Мой взгляд скользит по рукам мужа на руле. Широкие кисти, коротко подстриженные ногти, дорогие часы, подарок «от партнеров» на его юбилей. Эти руки когда-то строили наш дом, качали маленькую Настю, согревали меня в промозглые вечера, успокаивали и гладили по голове, когда я раскисала или болела... Когда они перестали быть нежными, страстными, любящими…родными, моими!

Рядом со мной сидит Настя, прижавшись лбом к холодному стеклу, рисует пальцем на запотевшем стекле грустную мордочку корги. Нашего Коржика. Костино «нельзя» прозвучало для нее как приговор, совершенно без объяснений, без права на апелляцию. Её краски остались дома, мазки на холсте застынут незавершенными, как и всё в последнее время, что было связано с радостью.

Настя любила творить, как она говорила в потоке, именно тогда ее талант раскрывался, а теперь…картина останется брошенным холстом с ненаписанным пейзажем.

Впереди, на пассажирском сидении, старшая Катя щебечет без умолку, тыча в отца экраном телефона.


— Пап, смотри, какое Виола платье выбрала! Просто бомба! А Иван рядом, – Катя прищелкнула языком, — такой красавчик, ведь правда?
Её восторженный голос режет слух, она говорит с отцом на одном языке, языке больших денег, статуса, показной роскоши, языке, на котором мы с Настей давно разучились говорить.

Машина плавно катится по шоссе. Катя продолжает листать фото. Я ловлю в зеркале заднего вида взгляд мужа. Он смотрит не на меня. Не на дорогу. Он смотрит на фото Виолы в свадебном платье. И в его глазах я вижу не одобрение взрослого мужчины, а что-то другое, что-то острое, личное, отчего у меня сжимается живот в районе солнечного сплетения.

И еще эта странная спешка Елены... Почему приглашение для нас прозвучало всего за неделю? Её голос в скайпе был каким-то сдавленным, напряженным и таким виноватым, даже заискивающим…

«Лера, нам так важно, чтобы вы были... Твой Константин эм…Николаевич точно свободен?» Она не смотрела в камеру, отводила взгляд, будто на стене за моей спиной было что-то очень интересное и важное для нее. И еще она никогда не называла ранее Костю по имени отчеству… А тут..., к чему бы это?
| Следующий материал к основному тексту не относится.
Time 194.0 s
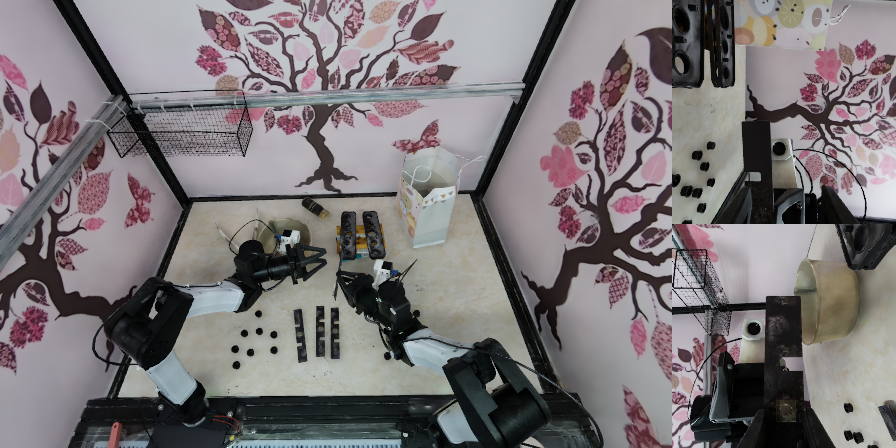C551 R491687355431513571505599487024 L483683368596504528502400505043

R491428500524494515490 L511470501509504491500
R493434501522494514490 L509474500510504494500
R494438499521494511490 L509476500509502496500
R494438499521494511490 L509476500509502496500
Она, которая всегда говорила громко, смеялась раскатисто и хлопала меня по плечу. Моя подруга, с которой мы прошли институт, не одну сессию, преддипломную практику, а потом наши свадьбы, и дальше роды, крестины детей... Куда это всё делось?
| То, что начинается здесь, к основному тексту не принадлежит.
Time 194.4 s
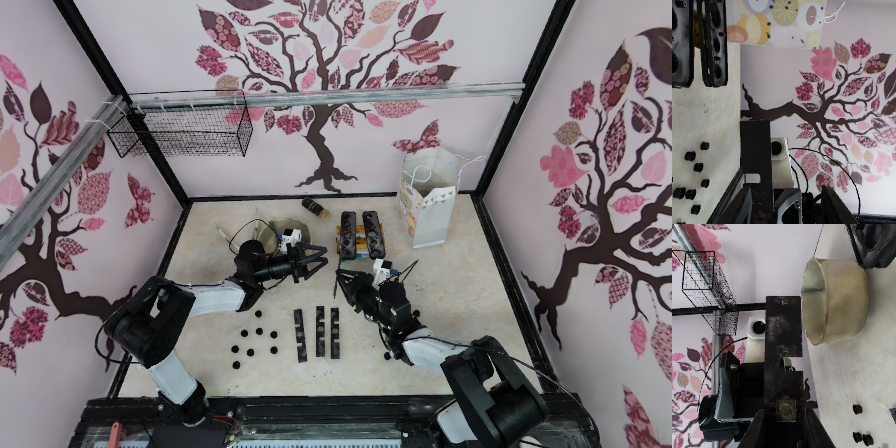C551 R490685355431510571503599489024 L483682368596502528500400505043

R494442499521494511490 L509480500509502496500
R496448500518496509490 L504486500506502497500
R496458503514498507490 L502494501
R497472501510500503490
Лена судорожно рассказывала про ресторан, про цветы, но в её словах не было счастья и восторга. Была какая-то металлическая нотка обязанности, как будто она зачитывала текст под дулом пистолета. «Вы обязательно приезжайте, хорошо? Все будут...» — и тут она замолчала, будто споткнувшись, засуетилась и быстро попрощалась. вышла поспешно из сети.

И сейчас, глядя на коротко подстриженный затылок мужа, на то, как напряглась его шея, когда Катя показала очередное фото, все эти кусочки складываются в ужасную, абсурдную картину из невероятных пазлов. Картину, в которую я отказываюсь верить, но тревога уже билась в висках навязчивым, неумолимым ритмом, под который уже не спляшешь на свадьбе.

А Елена... моя дорогая подруга Ленуся.. похоже она в этом участвует. Не спроста та, что была со мной всегда откровенна до нельзя, резко отводит глаза. Что-то тут не так, я чувствую это нутром, всем своим существом ощущаю угрозу, висящую в воздухе…


Но пока мы сидим в автомобиле, с виду наша семья вполне себе респектабельная, вполне себе обеспеченная и … я должна поддерживать статус мужа, чего бы мне это ни стоило.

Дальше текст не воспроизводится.